The time for writing finally stops in the pregnant pause, here; the call to action follows an intake of breath before the righteous counter attack. Humphreys finds defiance growing alongside that burgeoning awareness: in ‘High Society’, his narrator kicks at the pricks as he takes his inomarata’s hand across the Night Fevered dance floor in a precisely calibrated rejection of the prevailing homophobic protocol in the shape of ‘Fat Geoff, the bouncer’. To feel, as John Lydon tirelessly reminds us, anger turning into energy is the very best way of channelling that defiance: ‘The lights below us / burning brighter with every step’. Elsewhere, the neat betrayal of the sonnet ‘Pants on Fire’’s opening octet resides in another sleight-of-hand: a gentle metaphorical exploration turns to stone when the speaker turns accuser. The persuasive metaphor in the following sestet turns out to be an illuminator of truth, a denunciation wrapped in the irony of exposure.

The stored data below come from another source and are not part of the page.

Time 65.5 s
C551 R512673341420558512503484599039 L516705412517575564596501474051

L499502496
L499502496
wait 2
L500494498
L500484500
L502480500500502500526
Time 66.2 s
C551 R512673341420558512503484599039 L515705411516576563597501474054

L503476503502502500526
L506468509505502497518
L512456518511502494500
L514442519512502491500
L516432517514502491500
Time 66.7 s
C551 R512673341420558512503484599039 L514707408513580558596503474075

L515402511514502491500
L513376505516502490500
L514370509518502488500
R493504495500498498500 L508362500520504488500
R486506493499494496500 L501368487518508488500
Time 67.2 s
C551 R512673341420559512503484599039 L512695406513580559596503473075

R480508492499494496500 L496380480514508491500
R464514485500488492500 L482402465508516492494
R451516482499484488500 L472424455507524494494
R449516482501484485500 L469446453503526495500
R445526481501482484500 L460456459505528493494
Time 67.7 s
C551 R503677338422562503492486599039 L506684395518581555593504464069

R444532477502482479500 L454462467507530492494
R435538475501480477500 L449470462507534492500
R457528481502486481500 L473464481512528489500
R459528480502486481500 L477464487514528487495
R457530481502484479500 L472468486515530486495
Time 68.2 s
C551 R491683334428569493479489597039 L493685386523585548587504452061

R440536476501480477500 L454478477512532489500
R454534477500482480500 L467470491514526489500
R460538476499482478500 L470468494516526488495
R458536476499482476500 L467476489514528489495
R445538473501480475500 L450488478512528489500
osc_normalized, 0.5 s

Heavy streaks of irony colour the poems about homosexuality. ‘Bad Fruit’ is a viciously ironic poem about an earlier time. The gratefulness of the narrator that the brutal, remembered teacher Mr Brigham at least acknowledges homosexuality in his disgusting denunciation, and the disingenuous view of ‘cottaging’, broach a genuine innocence, an inculcation of the inherently homophobic patina of contemporary discourse. Humphreys is clever enough to recognise a learning curve, an initial blindness to predominant mores, leavened by gradual disclosure and a rising awareness of inequity.

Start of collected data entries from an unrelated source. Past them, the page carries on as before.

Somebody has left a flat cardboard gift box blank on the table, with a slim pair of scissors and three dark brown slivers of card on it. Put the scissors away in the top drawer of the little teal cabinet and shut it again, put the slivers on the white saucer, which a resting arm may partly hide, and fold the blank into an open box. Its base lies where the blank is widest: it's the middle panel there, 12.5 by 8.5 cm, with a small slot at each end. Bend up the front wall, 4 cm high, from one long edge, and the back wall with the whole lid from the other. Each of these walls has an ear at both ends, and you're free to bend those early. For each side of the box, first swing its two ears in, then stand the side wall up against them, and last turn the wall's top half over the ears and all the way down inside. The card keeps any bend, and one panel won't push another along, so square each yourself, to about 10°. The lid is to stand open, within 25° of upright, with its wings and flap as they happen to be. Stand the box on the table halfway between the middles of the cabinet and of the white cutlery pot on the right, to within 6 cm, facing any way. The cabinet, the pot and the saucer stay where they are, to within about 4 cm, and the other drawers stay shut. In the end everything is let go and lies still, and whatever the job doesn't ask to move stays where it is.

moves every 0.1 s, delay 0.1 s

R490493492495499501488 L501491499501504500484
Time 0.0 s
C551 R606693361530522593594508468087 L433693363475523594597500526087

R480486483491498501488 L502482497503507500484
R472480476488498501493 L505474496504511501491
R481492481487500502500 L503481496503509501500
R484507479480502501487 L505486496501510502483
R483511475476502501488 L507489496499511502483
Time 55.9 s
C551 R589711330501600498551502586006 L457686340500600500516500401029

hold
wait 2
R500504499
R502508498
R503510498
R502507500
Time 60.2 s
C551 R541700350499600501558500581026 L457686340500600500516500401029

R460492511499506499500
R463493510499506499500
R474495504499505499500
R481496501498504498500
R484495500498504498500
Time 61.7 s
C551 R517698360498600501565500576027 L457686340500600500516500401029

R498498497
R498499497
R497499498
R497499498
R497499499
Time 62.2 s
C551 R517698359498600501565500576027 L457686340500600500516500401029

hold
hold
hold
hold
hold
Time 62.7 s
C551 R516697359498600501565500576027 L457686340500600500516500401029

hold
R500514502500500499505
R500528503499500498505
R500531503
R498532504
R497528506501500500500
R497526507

In fact, the following few poems in this timely volume continue the theme with a lyrical subtlety which belies Humphreys’ open-eyed determination to give an honest assessment of ‘cottaging’, of the obliging of homosexuality into the clandestine margins. ‘The Cottage’ renders a park toilet, and a group masturbation, at which the narrator finds himself repulsed, against a backdrop of imagined roses and honeysuckle. It is easy to imagine humour springing from a contrast which, paradoxically, restores the expression to its arcadian context of flower-garlanded thresholds. In one sense meaningful, in another, ridiculous, ‘cottaging’ makes of a halcyon, soporific noun, a dangerous active verb which demonises participants by implication.

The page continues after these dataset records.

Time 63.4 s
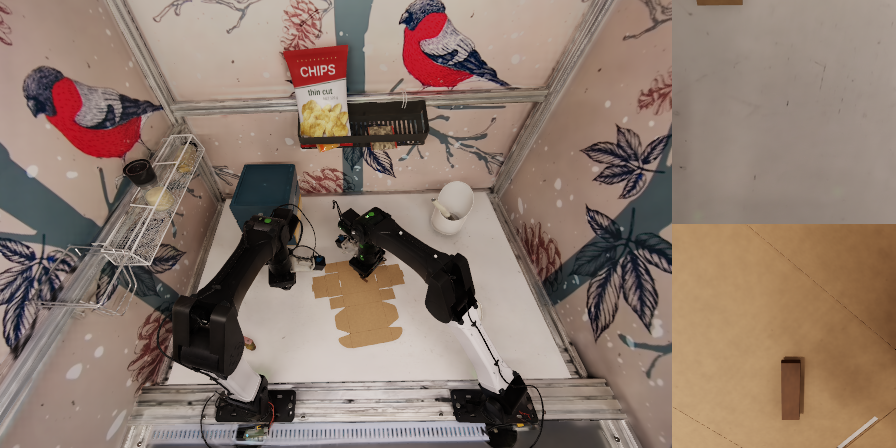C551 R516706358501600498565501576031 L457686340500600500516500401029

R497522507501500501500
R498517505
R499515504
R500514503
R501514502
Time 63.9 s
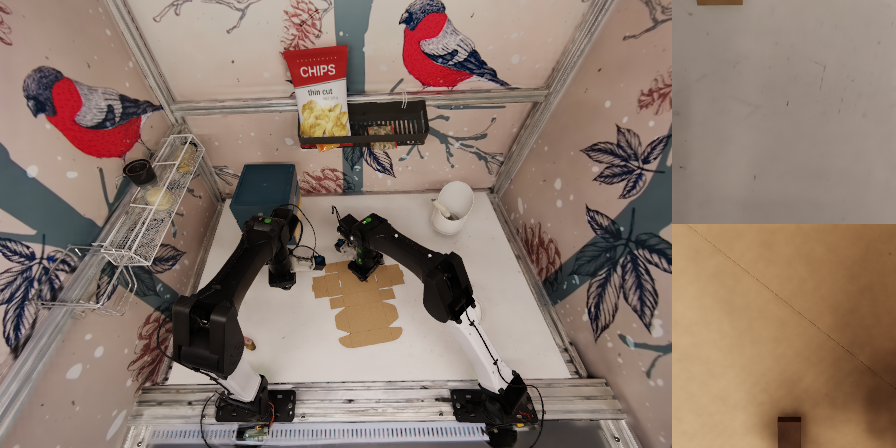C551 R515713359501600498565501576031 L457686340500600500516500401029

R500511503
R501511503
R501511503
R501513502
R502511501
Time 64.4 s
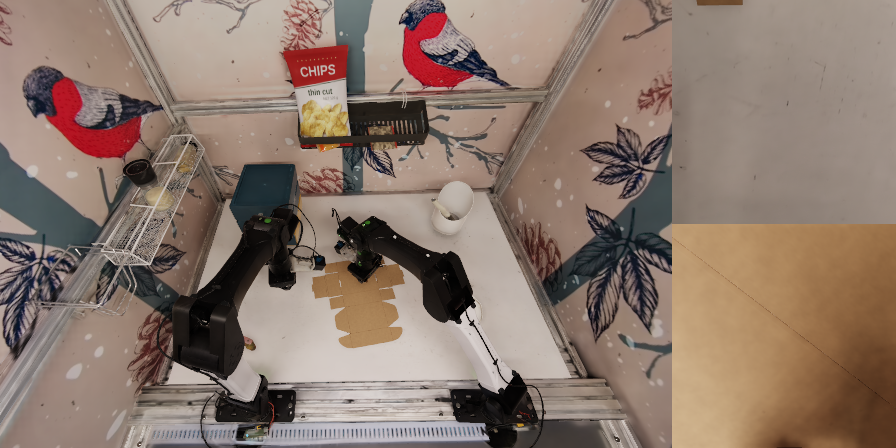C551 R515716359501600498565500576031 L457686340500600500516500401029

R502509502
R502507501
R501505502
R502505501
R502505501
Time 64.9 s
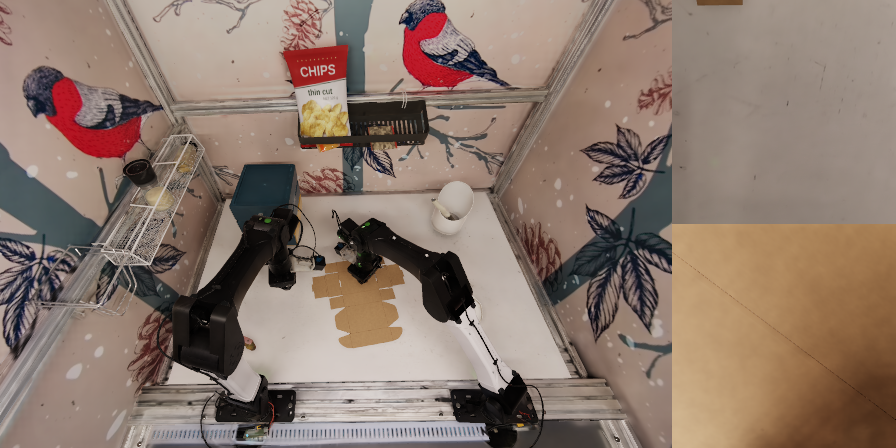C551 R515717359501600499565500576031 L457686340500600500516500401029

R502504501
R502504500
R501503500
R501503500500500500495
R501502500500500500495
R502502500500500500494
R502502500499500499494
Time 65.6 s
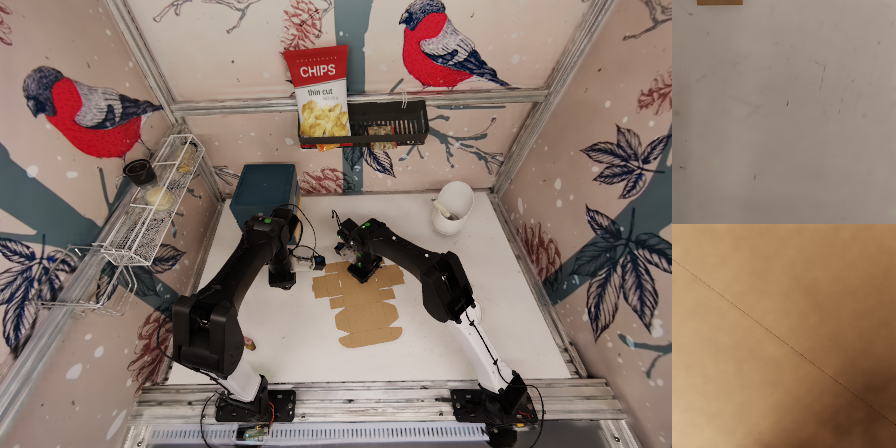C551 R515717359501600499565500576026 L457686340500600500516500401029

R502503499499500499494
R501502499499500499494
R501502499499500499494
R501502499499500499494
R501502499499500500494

Not that this poet, is without humour. There are many highly adept, mostly sardonic, comedic observations in Zebra. And sometimes, Humphreys nails it with a simple vignette, as in ‘Dim sum decorum’, which makes exceeding light of the idea of a free-for-all over the observation of propriety, and reminded me, obscurely, of Liam Gallagher’s infamous airborne incident where another on-board free-for-all involving the chucking about of cakes, and subsequent arrest, concluded with twenty five per cent of Oasis saying he wouldn’t mind but he ‘really fancied them scones’. Ditto, evidently, with Dim sum:

‘He who takes
the last prawn dumpling
without asking
three times
if anyone else wants it,
will see stars.’


It is well that this poetics of memory, of upbringing and identity, of conflict and anxiety, of the natural world, and of occasional levity, should find the kind of resolution that is borne out of defiance. The deeply affecting affirmation of love in a bucolic landscape, ‘Two men walking’, is an embodiment of bonded continuity which somehow lets naturally onto two terrain – the Greenwich Village of 1969 and the discotheques of the seventies and eighties – which embody a spirit of insouciant resistance to the institutional enervation of the homophobic status quo. The brio, the efflorescence of an earlier time, are here wrapped in poems of fizzing, rhythmical élan. ‘Look how far we’ve come, Toto’ and ‘Return of the discotheque dancers’ are irrepressibly celebratory. The latter, imagining a foregathering of the dead before their time, pays sincere homage in a language of barely-contained joy:

‘   Our song’s half sung
  so flex your voices, roar like guns. Tallulah’s waiting!
Devilish nuns are roller-skating!’


In all of its magnificent bounty Zebra must be one of the poetry collections of 2019.

Zebra is published by Nine Arches Press.